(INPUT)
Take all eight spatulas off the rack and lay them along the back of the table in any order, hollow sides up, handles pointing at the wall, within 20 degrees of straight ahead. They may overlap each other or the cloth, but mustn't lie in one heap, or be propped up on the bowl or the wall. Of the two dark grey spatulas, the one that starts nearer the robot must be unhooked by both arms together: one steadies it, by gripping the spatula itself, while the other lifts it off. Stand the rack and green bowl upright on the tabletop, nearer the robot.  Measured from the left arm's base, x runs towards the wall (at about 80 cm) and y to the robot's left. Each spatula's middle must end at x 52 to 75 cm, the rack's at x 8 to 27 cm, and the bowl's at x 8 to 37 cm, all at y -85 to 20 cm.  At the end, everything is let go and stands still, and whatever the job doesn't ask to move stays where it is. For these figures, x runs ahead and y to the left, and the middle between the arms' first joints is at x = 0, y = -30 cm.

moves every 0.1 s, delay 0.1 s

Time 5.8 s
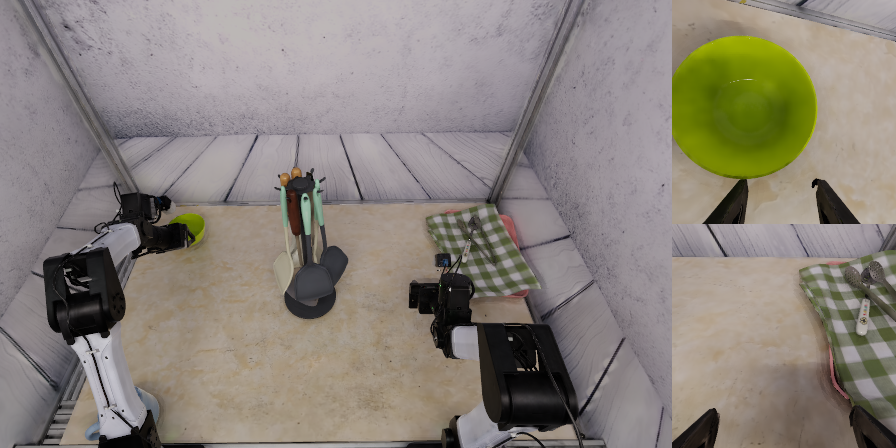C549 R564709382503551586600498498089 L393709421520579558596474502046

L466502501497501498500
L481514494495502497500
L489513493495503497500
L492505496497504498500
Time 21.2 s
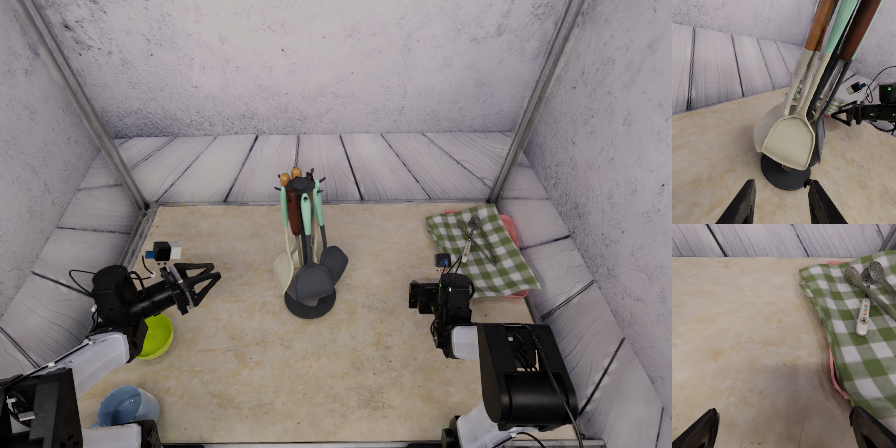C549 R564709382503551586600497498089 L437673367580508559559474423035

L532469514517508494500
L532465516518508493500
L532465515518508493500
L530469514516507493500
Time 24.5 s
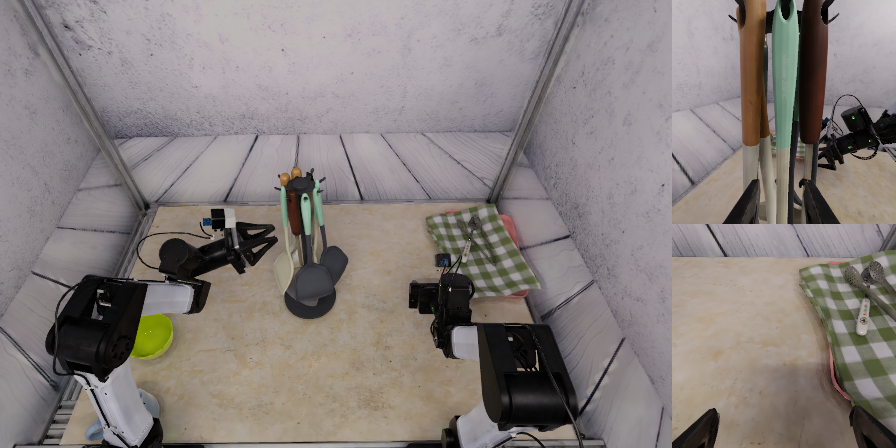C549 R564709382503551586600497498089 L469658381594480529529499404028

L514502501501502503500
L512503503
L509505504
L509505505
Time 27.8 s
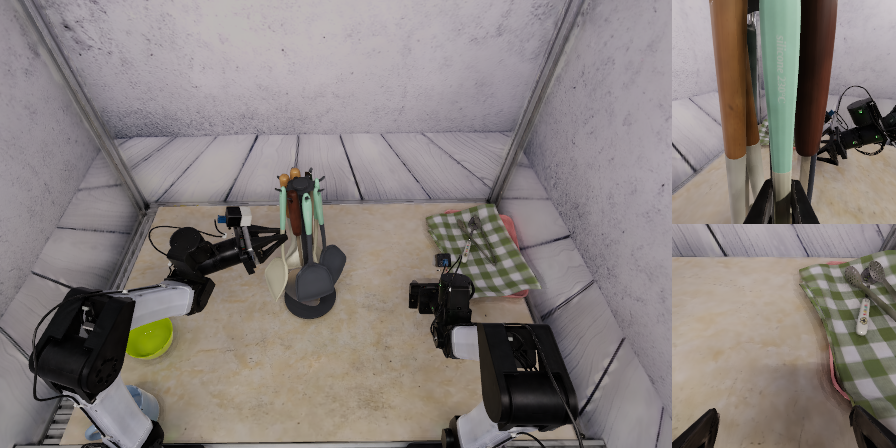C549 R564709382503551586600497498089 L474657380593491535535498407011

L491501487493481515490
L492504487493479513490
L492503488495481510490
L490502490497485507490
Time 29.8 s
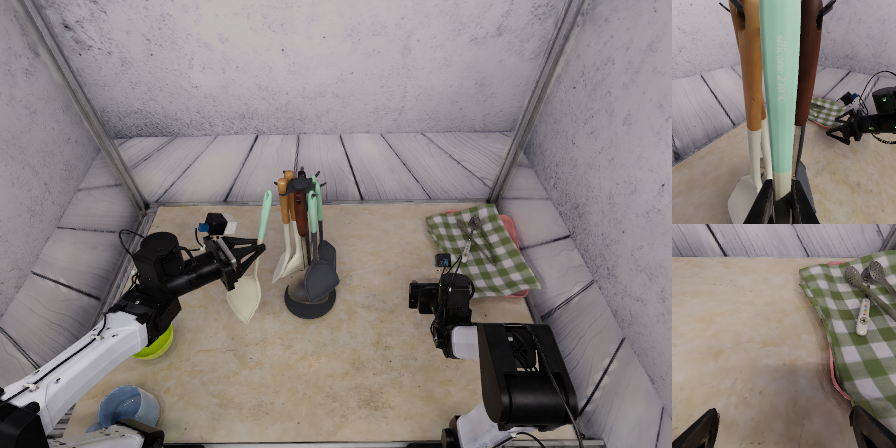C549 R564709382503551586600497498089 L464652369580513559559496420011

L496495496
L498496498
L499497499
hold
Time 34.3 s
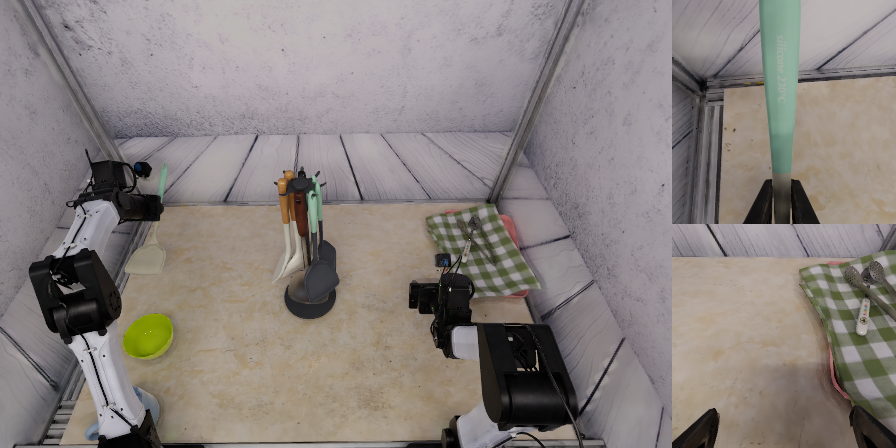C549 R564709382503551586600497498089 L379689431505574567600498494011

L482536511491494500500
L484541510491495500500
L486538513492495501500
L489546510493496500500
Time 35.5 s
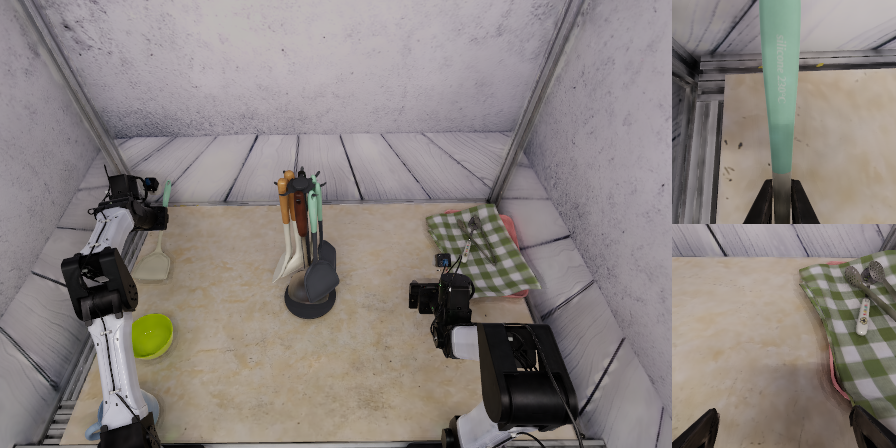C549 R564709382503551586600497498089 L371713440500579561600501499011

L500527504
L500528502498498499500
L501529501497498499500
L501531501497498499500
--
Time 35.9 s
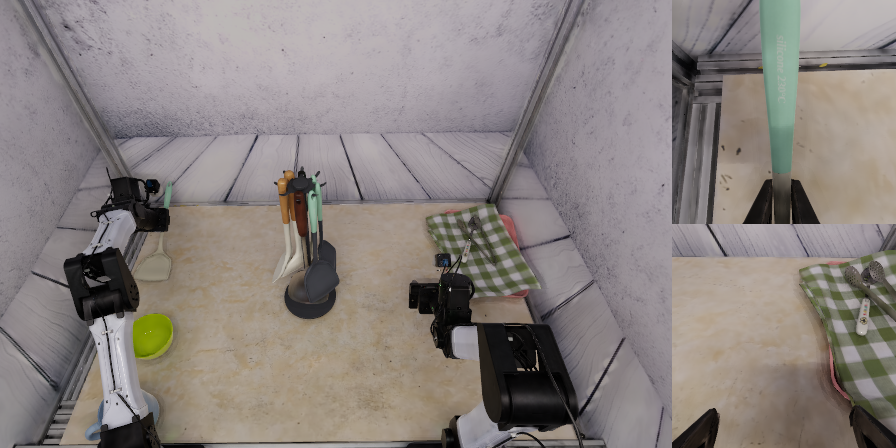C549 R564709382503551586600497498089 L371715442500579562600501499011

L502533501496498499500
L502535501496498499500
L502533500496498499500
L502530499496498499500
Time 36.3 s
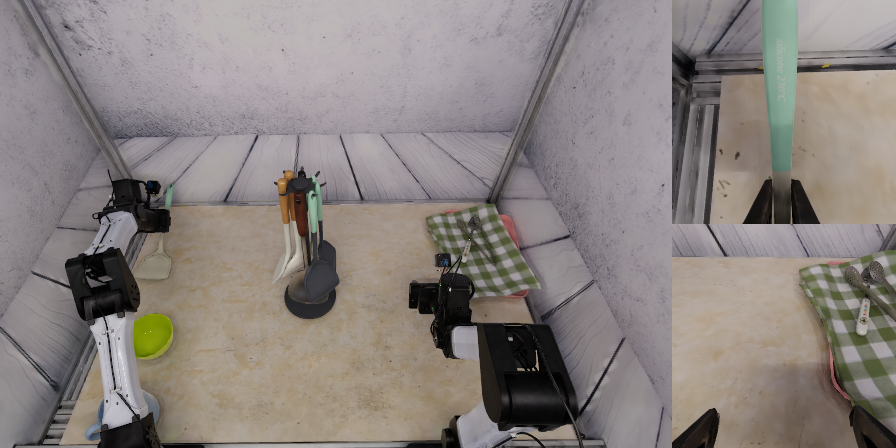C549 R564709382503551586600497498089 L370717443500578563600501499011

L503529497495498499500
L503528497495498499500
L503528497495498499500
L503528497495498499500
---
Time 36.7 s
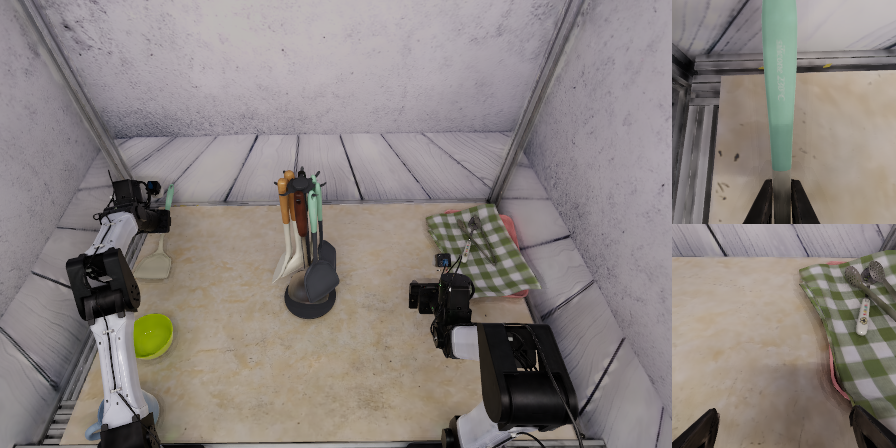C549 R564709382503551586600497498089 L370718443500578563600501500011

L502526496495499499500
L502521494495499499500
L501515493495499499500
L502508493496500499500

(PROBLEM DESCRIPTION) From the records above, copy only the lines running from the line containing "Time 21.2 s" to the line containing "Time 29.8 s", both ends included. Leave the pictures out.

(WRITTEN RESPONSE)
Time 21.2 s
C549 R564709382503551586600497498089 L437673367580508559559474423035

L532469514517508494500
L532465516518508493500
L532465515518508493500
L530469514516507493500
Time 24.5 s
C549 R564709382503551586600497498089 L469658381594480529529499404028

L514502501501502503500
L512503503
L509505504
L509505505
Time 27.8 s
C549 R564709382503551586600497498089 L474657380593491535535498407011

L491501487493481515490
L492504487493479513490
L492503488495481510490
L490502490497485507490
Time 29.8 s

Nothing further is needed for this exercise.